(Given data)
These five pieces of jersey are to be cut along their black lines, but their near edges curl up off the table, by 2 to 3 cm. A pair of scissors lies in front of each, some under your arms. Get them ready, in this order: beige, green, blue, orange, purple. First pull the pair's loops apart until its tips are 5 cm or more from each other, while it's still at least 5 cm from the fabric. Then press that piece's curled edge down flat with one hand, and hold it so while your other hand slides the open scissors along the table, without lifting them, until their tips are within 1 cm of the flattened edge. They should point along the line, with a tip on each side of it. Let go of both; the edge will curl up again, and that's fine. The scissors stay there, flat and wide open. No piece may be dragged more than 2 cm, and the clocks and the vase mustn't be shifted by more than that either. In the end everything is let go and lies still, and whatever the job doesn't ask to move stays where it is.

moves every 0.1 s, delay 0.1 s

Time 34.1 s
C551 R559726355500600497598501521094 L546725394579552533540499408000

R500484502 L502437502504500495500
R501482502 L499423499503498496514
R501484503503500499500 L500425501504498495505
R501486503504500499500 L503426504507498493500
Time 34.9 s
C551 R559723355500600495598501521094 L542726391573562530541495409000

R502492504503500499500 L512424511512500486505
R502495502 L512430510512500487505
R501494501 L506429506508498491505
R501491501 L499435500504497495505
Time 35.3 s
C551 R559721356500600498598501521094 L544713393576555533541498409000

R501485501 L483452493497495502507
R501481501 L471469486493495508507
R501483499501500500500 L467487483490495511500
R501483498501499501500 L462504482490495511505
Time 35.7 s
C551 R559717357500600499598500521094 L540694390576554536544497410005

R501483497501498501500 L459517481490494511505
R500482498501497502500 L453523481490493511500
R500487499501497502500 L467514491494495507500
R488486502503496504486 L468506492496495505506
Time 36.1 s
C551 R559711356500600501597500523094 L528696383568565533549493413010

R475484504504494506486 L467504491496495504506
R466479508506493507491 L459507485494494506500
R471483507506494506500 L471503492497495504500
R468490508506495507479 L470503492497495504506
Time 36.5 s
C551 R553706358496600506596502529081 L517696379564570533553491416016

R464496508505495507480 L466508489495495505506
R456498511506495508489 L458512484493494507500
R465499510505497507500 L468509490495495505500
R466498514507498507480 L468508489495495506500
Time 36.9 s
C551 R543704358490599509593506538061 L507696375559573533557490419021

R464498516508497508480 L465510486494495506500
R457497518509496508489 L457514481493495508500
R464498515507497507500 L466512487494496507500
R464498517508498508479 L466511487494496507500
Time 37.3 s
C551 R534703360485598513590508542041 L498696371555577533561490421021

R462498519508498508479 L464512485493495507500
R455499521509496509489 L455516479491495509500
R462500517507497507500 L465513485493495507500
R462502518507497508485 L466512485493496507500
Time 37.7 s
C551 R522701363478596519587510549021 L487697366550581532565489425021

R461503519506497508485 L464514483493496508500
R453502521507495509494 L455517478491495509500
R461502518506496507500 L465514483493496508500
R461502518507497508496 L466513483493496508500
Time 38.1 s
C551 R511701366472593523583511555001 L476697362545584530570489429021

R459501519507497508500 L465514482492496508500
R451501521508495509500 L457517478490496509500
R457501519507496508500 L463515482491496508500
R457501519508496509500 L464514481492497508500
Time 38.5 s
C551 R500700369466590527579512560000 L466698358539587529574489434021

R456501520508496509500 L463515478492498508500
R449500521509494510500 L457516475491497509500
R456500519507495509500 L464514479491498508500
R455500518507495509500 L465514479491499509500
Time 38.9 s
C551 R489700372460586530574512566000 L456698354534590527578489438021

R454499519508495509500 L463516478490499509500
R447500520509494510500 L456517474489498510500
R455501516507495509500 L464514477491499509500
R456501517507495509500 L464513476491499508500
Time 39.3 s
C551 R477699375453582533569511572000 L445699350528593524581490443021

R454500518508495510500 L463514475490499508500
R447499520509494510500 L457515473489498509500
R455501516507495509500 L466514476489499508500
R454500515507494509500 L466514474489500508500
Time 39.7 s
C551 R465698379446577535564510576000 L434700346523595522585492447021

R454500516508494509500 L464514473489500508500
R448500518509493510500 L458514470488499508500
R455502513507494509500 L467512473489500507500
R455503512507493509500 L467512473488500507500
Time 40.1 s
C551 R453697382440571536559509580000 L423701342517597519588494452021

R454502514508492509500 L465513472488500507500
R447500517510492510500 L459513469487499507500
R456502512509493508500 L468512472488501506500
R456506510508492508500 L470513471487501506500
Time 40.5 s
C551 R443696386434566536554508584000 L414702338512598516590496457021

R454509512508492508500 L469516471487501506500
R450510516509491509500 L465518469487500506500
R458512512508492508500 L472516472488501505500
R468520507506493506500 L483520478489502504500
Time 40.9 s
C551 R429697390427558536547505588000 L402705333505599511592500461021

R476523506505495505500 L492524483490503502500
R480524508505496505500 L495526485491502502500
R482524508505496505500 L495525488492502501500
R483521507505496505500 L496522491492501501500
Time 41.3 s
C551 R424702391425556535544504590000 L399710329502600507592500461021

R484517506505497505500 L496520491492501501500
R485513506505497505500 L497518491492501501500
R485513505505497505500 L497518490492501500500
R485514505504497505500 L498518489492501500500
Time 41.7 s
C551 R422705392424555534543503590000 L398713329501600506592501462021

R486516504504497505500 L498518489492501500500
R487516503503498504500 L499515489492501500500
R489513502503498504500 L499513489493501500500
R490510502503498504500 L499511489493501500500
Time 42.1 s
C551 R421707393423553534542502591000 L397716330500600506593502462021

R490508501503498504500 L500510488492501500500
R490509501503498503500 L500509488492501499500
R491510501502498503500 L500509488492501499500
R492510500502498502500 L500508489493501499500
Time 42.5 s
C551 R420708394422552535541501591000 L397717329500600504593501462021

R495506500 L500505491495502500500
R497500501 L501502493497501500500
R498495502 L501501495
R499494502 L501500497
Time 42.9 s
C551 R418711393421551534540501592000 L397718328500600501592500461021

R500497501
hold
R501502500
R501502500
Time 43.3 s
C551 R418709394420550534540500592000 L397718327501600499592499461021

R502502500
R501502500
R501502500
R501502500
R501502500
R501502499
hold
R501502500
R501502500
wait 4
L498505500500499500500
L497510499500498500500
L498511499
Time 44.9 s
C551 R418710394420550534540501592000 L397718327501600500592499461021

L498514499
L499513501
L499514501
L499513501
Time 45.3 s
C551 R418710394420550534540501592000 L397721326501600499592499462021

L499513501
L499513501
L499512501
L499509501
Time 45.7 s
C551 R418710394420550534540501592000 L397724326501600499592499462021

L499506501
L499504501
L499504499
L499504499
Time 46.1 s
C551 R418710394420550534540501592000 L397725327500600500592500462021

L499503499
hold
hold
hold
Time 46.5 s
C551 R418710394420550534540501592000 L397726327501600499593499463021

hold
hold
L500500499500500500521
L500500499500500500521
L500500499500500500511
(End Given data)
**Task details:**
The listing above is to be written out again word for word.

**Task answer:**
These five pieces of jersey are to be cut along their black lines, but their near edges curl up off the table, by 2 to 3 cm. A pair of scissors lies in front of each, some under your arms. Get them ready, in this order: beige, green, blue, orange, purple. First pull the pair's loops apart until its tips are 5 cm or more from each other, while it's still at least 5 cm from the fabric. Then press that piece's curled edge down flat with one hand, and hold it so while your other hand slides the open scissors along the table, without lifting them, until their tips are within 1 cm of the flattened edge. They should point along the line, with a tip on each side of it. Let go of both; the edge will curl up again, and that's fine. The scissors stay there, flat and wide open. No piece may be dragged more than 2 cm, and the clocks and the vase mustn't be shifted by more than that either. In the end everything is let go and lies still, and whatever the job doesn't ask to move stays where it is.

moves every 0.1 s, delay 0.1 s

Time 34.1 s
C551 R559726355500600497598501521094 L546725394579552533540499408000

R500484502 L502437502504500495500
R501482502 L499423499503498496514
R501484503503500499500 L500425501504498495505
R501486503504500499500 L503426504507498493500
Time 34.9 s
C551 R559723355500600495598501521094 L542726391573562530541495409000

R502492504503500499500 L512424511512500486505
R502495502 L512430510512500487505
R501494501 L506429506508498491505
R501491501 L499435500504497495505
Time 35.3 s
C551 R559721356500600498598501521094 L544713393576555533541498409000

R501485501 L483452493497495502507
R501481501 L471469486493495508507
R501483499501500500500 L467487483490495511500
R501483498501499501500 L462504482490495511505
Time 35.7 s
C551 R559717357500600499598500521094 L540694390576554536544497410005

R501483497501498501500 L459517481490494511505
R500482498501497502500 L453523481490493511500
R500487499501497502500 L467514491494495507500
R488486502503496504486 L468506492496495505506
Time 36.1 s
C551 R559711356500600501597500523094 L528696383568565533549493413010

R475484504504494506486 L467504491496495504506
R466479508506493507491 L459507485494494506500
R471483507506494506500 L471503492497495504500
R468490508506495507479 L470503492497495504506
Time 36.5 s
C551 R553706358496600506596502529081 L517696379564570533553491416016

R464496508505495507480 L466508489495495505506
R456498511506495508489 L458512484493494507500
R465499510505497507500 L468509490495495505500
R466498514507498507480 L468508489495495506500
Time 36.9 s
C551 R543704358490599509593506538061 L507696375559573533557490419021

R464498516508497508480 L465510486494495506500
R457497518509496508489 L457514481493495508500
R464498515507497507500 L466512487494496507500
R464498517508498508479 L466511487494496507500
Time 37.3 s
C551 R534703360485598513590508542041 L498696371555577533561490421021

R462498519508498508479 L464512485493495507500
R455499521509496509489 L455516479491495509500
R462500517507497507500 L465513485493495507500
R462502518507497508485 L466512485493496507500
Time 37.7 s
C551 R522701363478596519587510549021 L487697366550581532565489425021

R461503519506497508485 L464514483493496508500
R453502521507495509494 L455517478491495509500
R461502518506496507500 L465514483493496508500
R461502518507497508496 L466513483493496508500
Time 38.1 s
C551 R511701366472593523583511555001 L476697362545584530570489429021

R459501519507497508500 L465514482492496508500
R451501521508495509500 L457517478490496509500
R457501519507496508500 L463515482491496508500
R457501519508496509500 L464514481492497508500
Time 38.5 s
C551 R500700369466590527579512560000 L466698358539587529574489434021

R456501520508496509500 L463515478492498508500
R449500521509494510500 L457516475491497509500
R456500519507495509500 L464514479491498508500
R455500518507495509500 L465514479491499509500
Time 38.9 s
C551 R489700372460586530574512566000 L456698354534590527578489438021

R454499519508495509500 L463516478490499509500
R447500520509494510500 L456517474489498510500
R455501516507495509500 L464514477491499509500
R456501517507495509500 L464513476491499508500
Time 39.3 s
C551 R477699375453582533569511572000 L445699350528593524581490443021

R454500518508495510500 L463514475490499508500
R447499520509494510500 L457515473489498509500
R455501516507495509500 L466514476489499508500
R454500515507494509500 L466514474489500508500
Time 39.7 s
C551 R465698379446577535564510576000 L434700346523595522585492447021

R454500516508494509500 L464514473489500508500
R448500518509493510500 L458514470488499508500
R455502513507494509500 L467512473489500507500
R455503512507493509500 L467512473488500507500
Time 40.1 s
C551 R453697382440571536559509580000 L423701342517597519588494452021

R454502514508492509500 L465513472488500507500
R447500517510492510500 L459513469487499507500
R456502512509493508500 L468512472488501506500
R456506510508492508500 L470513471487501506500
Time 40.5 s
C551 R443696386434566536554508584000 L414702338512598516590496457021

R454509512508492508500 L469516471487501506500
R450510516509491509500 L465518469487500506500
R458512512508492508500 L472516472488501505500
R468520507506493506500 L483520478489502504500
Time 40.9 s
C551 R429697390427558536547505588000 L402705333505599511592500461021

R476523506505495505500 L492524483490503502500
R480524508505496505500 L495526485491502502500
R482524508505496505500 L495525488492502501500
R483521507505496505500 L496522491492501501500
Time 41.3 s
C551 R424702391425556535544504590000 L399710329502600507592500461021

R484517506505497505500 L496520491492501501500
R485513506505497505500 L497518491492501501500
R485513505505497505500 L497518490492501500500
R485514505504497505500 L498518489492501500500
Time 41.7 s
C551 R422705392424555534543503590000 L398713329501600506592501462021

R486516504504497505500 L498518489492501500500
R487516503503498504500 L499515489492501500500
R489513502503498504500 L499513489493501500500
R490510502503498504500 L499511489493501500500
Time 42.1 s
C551 R421707393423553534542502591000 L397716330500600506593502462021

R490508501503498504500 L500510488492501500500
R490509501503498503500 L500509488492501499500
R491510501502498503500 L500509488492501499500
R492510500502498502500 L500508489493501499500
Time 42.5 s
C551 R420708394422552535541501591000 L397717329500600504593501462021

R495506500 L500505491495502500500
R497500501 L501502493497501500500
R498495502 L501501495
R499494502 L501500497
Time 42.9 s
C551 R418711393421551534540501592000 L397718328500600501592500461021

R500497501
hold
R501502500
R501502500
Time 43.3 s
C551 R418709394420550534540500592000 L397718327501600499592499461021

R502502500
R501502500
R501502500
R501502500
R501502500
R501502499
hold
R501502500
R501502500
wait 4
L498505500500499500500
L497510499500498500500
L498511499
Time 44.9 s
C551 R418710394420550534540501592000 L397718327501600500592499461021

L498514499
L499513501
L499514501
L499513501
Time 45.3 s
C551 R418710394420550534540501592000 L397721326501600499592499462021

L499513501
L499513501
L499512501
L499509501
Time 45.7 s
C551 R418710394420550534540501592000 L397724326501600499592499462021

L499506501
L499504501
L499504499
L499504499
Time 46.1 s
C551 R418710394420550534540501592000 L397725327500600500592500462021

L499503499
hold
hold
hold
Time 46.5 s
C551 R418710394420550534540501592000 L397726327501600499593499463021

hold
hold
L500500499500500500521
L500500499500500500521
L500500499500500500511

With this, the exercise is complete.